Privacy-Preserving Data Analysis Workflow
March 17, 2026 · View on GitHub
sequenceDiagram
participant DS as Data Scientist
participant INB as DO Inbox
participant OUT as DO Outbox
participant SB as DO Syftbox
participant DO as Data Owner
Note over DS,DO: 1. Peer Request
DS->>INB: add_peer("do@org.com")
DO->>INB: approve_peer_request("ds@org.com")
Note over DO,SB: 2. Dataset Publication
DO->>SB: create_dataset(mock, private)
DO->>OUT: Mock data + metadata
DS->>OUT: sync() — pull mock data
Note over DS: 3. Explore & Develop
DS->>DS: Test analysis on mock data
Note over DS,INB: 4. Job Submission
DS->>INB: submit_python_job(code)
Note over DO: 5. Review & Execute
DO->>INB: sync() — receive job
DO->>DO: Approve (or reject) & run job
Note over DO,OUT: 6. Publish Results
DO->>OUT: Write results to outbox
Note over DS,OUT: 7. Retrieve Results
DS->>OUT: sync() — pull results
DS->>DS: Read results
Workflow Steps
- Peer Request: The Data Scientist requests access to the Data Owner's datasite. The Data Owner reviews and approves the request.
- Dataset Publication: The Data Owner publishes a dataset with both mock (public) and private components. Mock data is placed in the outbox for Data Scientists to pull.
- Explore & Develop: The Data Scientist downloads the mock data to explore the structure and test their analysis code locally.

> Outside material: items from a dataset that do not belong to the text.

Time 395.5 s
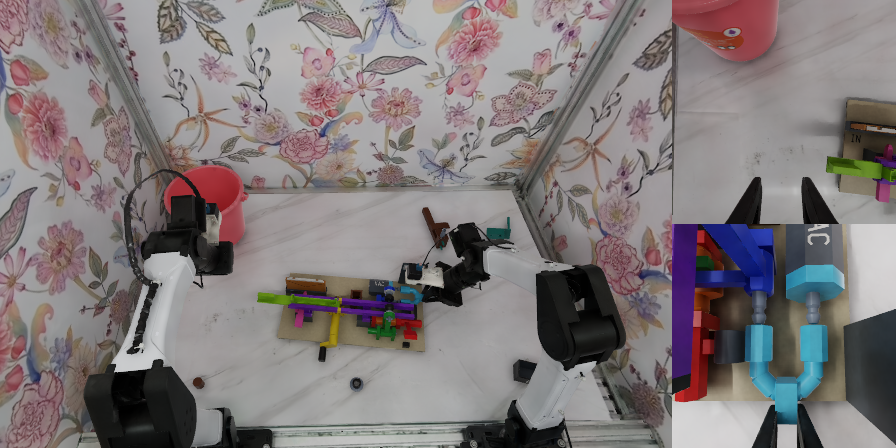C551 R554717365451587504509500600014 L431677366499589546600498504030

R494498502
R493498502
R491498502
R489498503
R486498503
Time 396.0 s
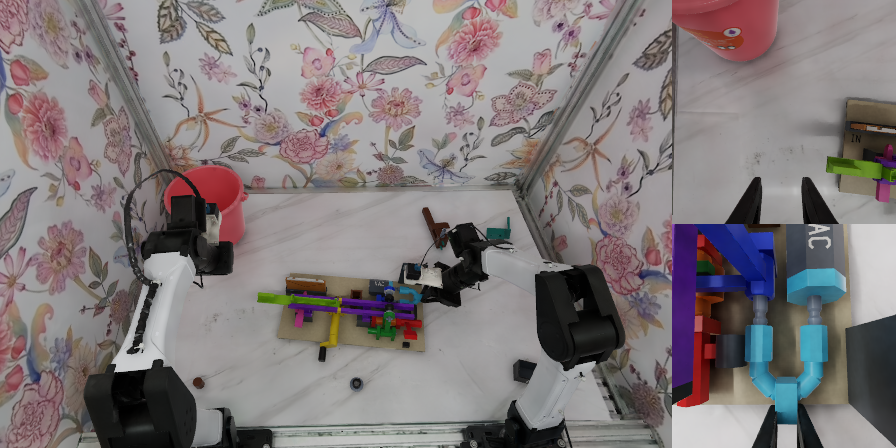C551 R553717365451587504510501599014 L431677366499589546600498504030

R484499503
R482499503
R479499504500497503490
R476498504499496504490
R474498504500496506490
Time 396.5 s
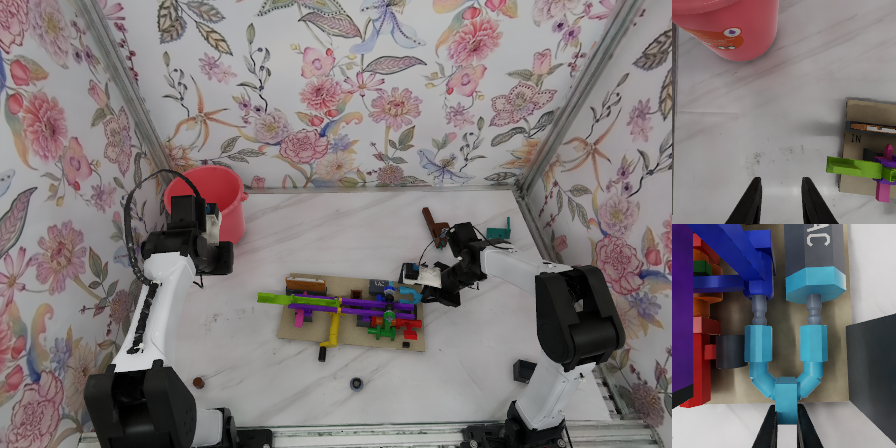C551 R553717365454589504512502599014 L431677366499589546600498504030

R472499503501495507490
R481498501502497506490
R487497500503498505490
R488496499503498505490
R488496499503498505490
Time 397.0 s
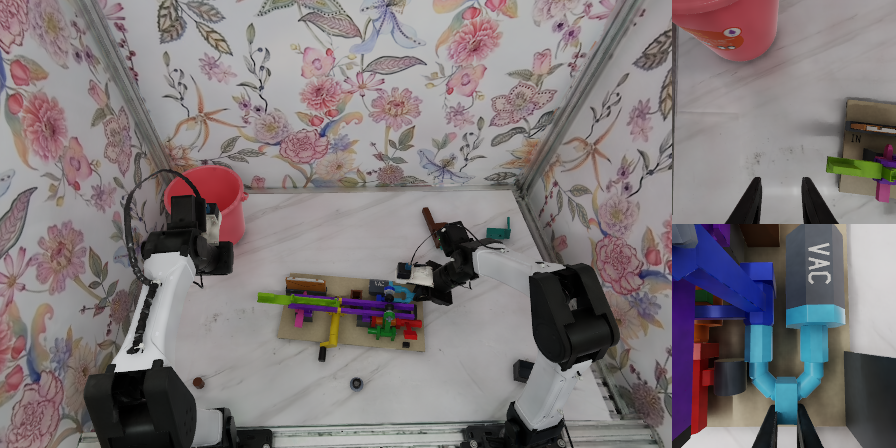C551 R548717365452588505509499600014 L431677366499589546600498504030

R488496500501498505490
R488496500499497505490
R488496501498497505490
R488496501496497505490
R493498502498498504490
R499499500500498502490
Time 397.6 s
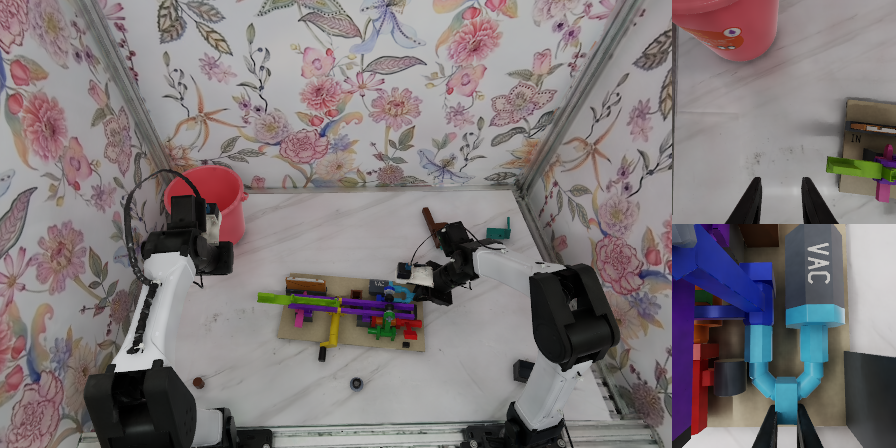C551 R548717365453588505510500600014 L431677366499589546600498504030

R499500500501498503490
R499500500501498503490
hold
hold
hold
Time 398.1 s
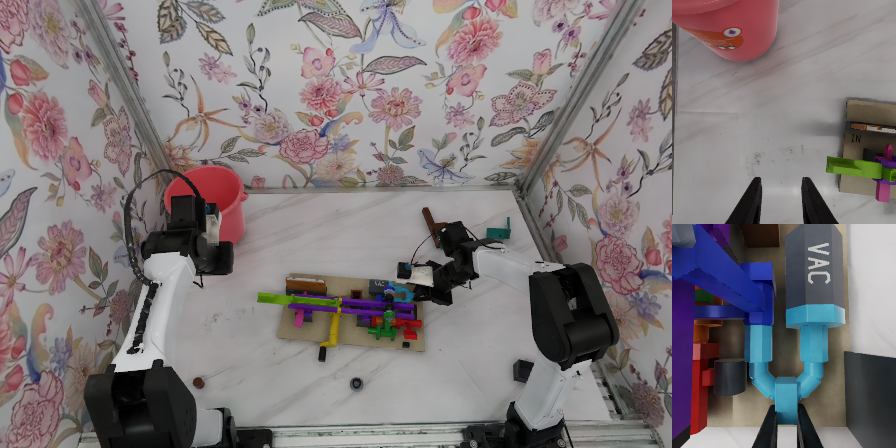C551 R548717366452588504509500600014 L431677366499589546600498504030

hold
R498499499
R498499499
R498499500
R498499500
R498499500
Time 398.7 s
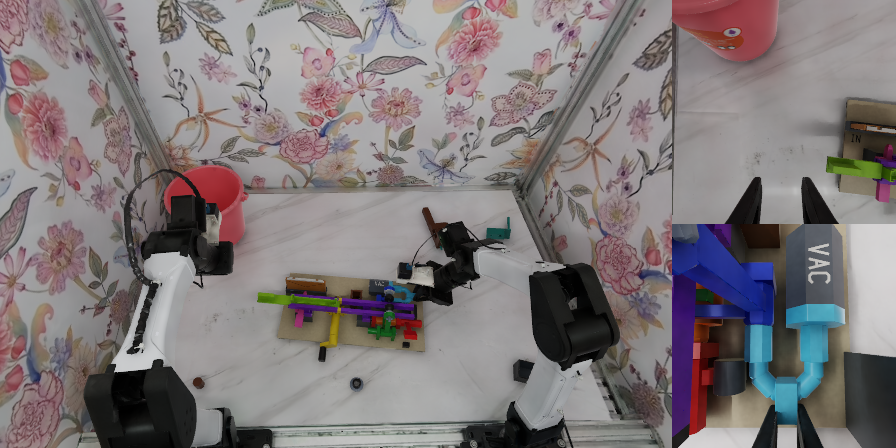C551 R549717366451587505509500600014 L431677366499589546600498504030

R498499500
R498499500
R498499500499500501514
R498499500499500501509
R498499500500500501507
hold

- Job Submission: The Data Scientist submits analysis code via the Data Owner's inbox.
- Review & Execute: The Data Owner syncs to receive the job, reviews the code, and approves (or rejects) and runs it on private data.
- Publish Results: The Data Owner writes job outputs to the outbox for the Data Scientist to pull.
- Retrieve Results: The Data Scientist syncs to pull the results.